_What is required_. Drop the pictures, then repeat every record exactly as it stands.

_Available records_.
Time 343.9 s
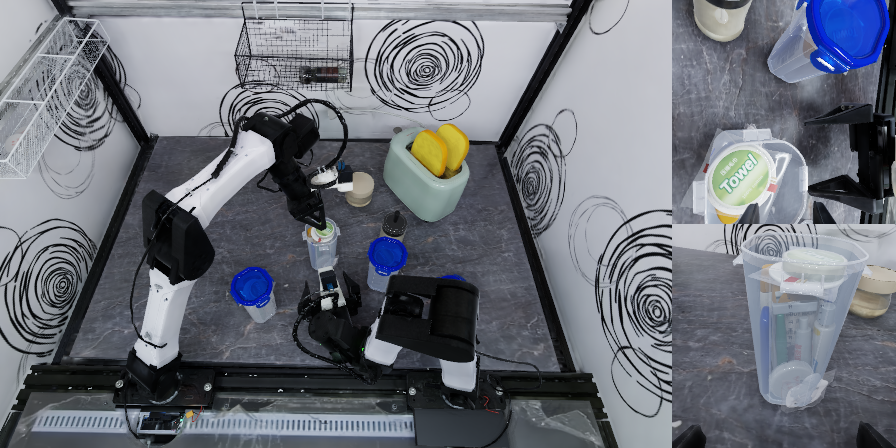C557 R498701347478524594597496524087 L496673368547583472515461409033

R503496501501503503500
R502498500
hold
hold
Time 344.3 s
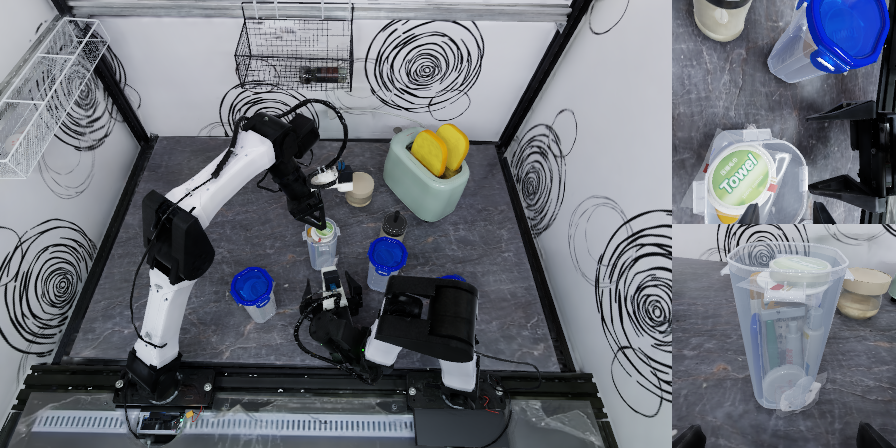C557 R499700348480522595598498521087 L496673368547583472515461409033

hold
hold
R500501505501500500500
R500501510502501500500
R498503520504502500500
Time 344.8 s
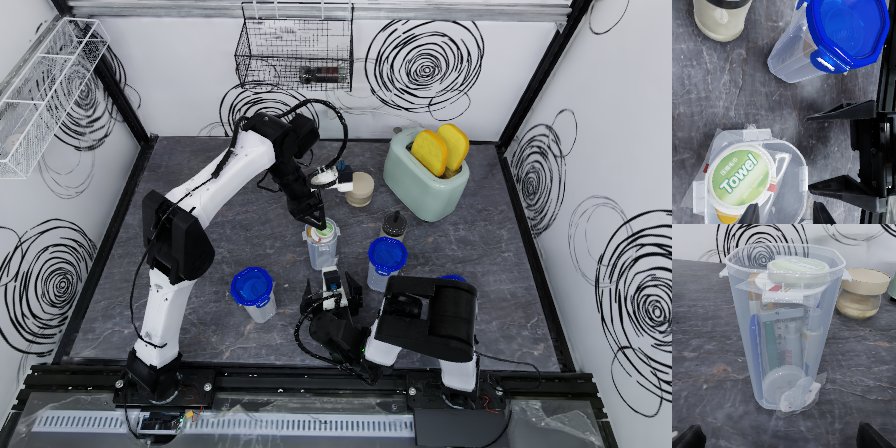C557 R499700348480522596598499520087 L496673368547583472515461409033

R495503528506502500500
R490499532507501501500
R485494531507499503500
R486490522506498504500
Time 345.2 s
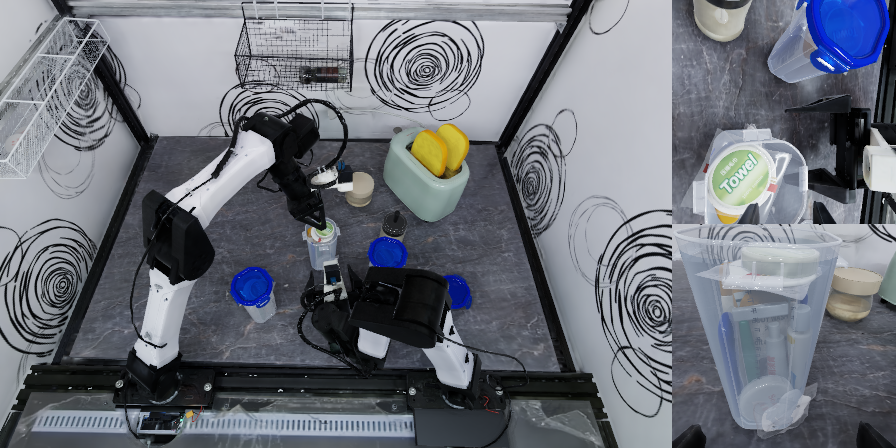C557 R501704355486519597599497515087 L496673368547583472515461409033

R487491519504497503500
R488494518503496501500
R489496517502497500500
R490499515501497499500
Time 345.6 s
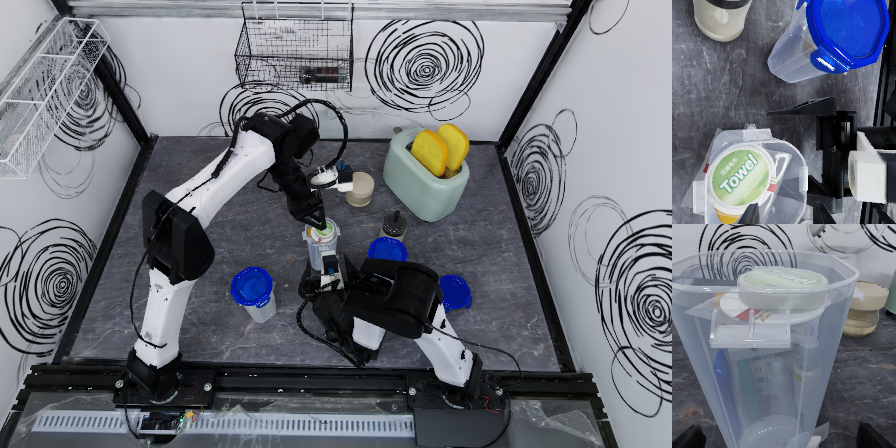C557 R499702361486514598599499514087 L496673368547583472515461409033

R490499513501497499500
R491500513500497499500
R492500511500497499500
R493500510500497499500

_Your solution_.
Time 343.9 s
C557 R498701347478524594597496524087 L496673368547583472515461409033

R503496501501503503500
R502498500
hold
hold
Time 344.3 s
C557 R499700348480522595598498521087 L496673368547583472515461409033

hold
hold
R500501505501500500500
R500501510502501500500
R498503520504502500500
Time 344.8 s
C557 R499700348480522596598499520087 L496673368547583472515461409033

R495503528506502500500
R490499532507501501500
R485494531507499503500
R486490522506498504500
Time 345.2 s
C557 R501704355486519597599497515087 L496673368547583472515461409033

R487491519504497503500
R488494518503496501500
R489496517502497500500
R490499515501497499500
Time 345.6 s
C557 R499702361486514598599499514087 L496673368547583472515461409033

R490499513501497499500
R491500513500497499500
R492500511500497499500
R493500510500497499500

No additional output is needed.